Mon écran, mon amour

Blogs, sites de rencontres, réseaux sociaux… la révolution numérique a bouleversé nos stratégies d’approche. Mais a-t-elle eu raison de nos amours ? Enquête.

En 1999, les cyber-couples ne courent pas encore les rues. Cette année-là, quand Olivier pousse la porte d’une salle de chat, c’est simplement  » par curiosité  » et  » pour vaincre une certaine timidité « . Il n’imagine pas y rencontrer Cécile, emménager avec elle six mois plus tard, fonder une famille et fêter les dix ans de leur rencontre. Les temps ont changé : aujourd’hui, on a tous en mémoire l’histoire d’un ami d’ami qui a trouvé l’âme s£ur, la vraie, sur Internet. Et qui coule désormais des jours heureux, avec femme et enfants, dans la vraie vie. Mais l’amour dans la sphère virtuelle, ça ne se passe pas toujours ainsi. Alors, comment drague-t-on, séduit-on, rencontre-t-on, à l’ère du 2.0 ? Le virtuel a-t-il inexorablement chamboulé nos relations amoureuses ?

Romain, la trentaine, est célibataire. Après quelques doutes, il a fini par faire comme  » tout le monde « , et s’inscrire sur un site de rencontres. Pour voir.  » J’ai trouvé tout cela assez violent. Un marché où l’on trouve de tout, où les contacts sont parfois crus, où l’on prend et où l’on jette.  » Mais le jeune homme persiste, au cas où. Quelques semaines et discussions infructueuses plus tard, il entame une correspondance avec une belle et sympathique jeune femme – enfin… d’après son profil. Rendez-vous est pris. Et c’est là que la réalité déboule, comme une claque.

L’absence des corps

Lui, le bobo intello, amoureux de littérature, se retrouve catapulté dans un univers aux antipodes du sien. Auquel il ne s’attendait pas du tout. Le voilà donc planté dans un appart niché dans une tour HLM d’Anderlecht, où Michel Drucker hurle dans la télé et où la conversation tourne autour du McDo englouti le week-end précédent.  » Je me trouvais glauque à crever, pathétique. Nous n’avions rien à nous dire, nous savions que nous ne nous reverrions pas et, en même temps, je me voyais mal partir là, comme ça, comme un salaud.  » Romain n’est plus jamais retourné sur un site de rencontres.

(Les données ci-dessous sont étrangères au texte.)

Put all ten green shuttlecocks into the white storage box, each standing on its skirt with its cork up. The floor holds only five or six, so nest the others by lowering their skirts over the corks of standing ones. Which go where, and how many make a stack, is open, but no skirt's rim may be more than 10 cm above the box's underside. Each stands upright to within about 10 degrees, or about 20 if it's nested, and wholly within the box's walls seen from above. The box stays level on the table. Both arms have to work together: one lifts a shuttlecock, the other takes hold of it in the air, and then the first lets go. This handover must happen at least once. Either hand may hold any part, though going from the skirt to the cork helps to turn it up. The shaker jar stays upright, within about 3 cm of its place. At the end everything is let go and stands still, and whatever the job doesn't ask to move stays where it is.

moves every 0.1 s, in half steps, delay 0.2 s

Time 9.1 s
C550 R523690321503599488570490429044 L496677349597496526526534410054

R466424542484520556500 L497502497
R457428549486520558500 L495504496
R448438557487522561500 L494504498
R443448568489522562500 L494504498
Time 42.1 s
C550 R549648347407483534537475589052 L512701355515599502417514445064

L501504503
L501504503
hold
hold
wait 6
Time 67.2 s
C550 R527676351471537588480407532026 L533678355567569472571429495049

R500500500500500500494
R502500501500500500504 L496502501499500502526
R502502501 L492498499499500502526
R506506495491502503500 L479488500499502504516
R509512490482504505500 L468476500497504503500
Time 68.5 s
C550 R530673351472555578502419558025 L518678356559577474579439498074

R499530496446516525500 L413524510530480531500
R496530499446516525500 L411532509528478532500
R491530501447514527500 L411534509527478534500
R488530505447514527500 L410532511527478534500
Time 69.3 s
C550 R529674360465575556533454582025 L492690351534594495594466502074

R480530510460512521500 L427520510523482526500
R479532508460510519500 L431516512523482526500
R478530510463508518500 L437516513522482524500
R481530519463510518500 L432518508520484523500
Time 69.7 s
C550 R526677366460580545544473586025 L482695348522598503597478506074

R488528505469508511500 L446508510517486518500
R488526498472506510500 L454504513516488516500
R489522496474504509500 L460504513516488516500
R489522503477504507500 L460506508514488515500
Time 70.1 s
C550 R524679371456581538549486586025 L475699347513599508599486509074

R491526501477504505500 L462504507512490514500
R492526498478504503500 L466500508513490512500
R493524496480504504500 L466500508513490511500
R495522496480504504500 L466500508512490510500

Selon le sociologue français Pascal Lardellier, auteur du C£ur Net , notre témoin n’a rien d’un cas unique. Il serait même révélateur d’un des principaux bouleversements liés à Internet, à savoir  » l’absence des corps.  » Explications de l’expert :  » Internet soustrait au regard d’autrui. Dans toute rencontre, les personnes sont cachées temporairement derrière un pseudo, une fiche. Résultat, on surinterprète largement, au départ, ce que l’on voit de l’autre et on joue avec sa propre identité.  »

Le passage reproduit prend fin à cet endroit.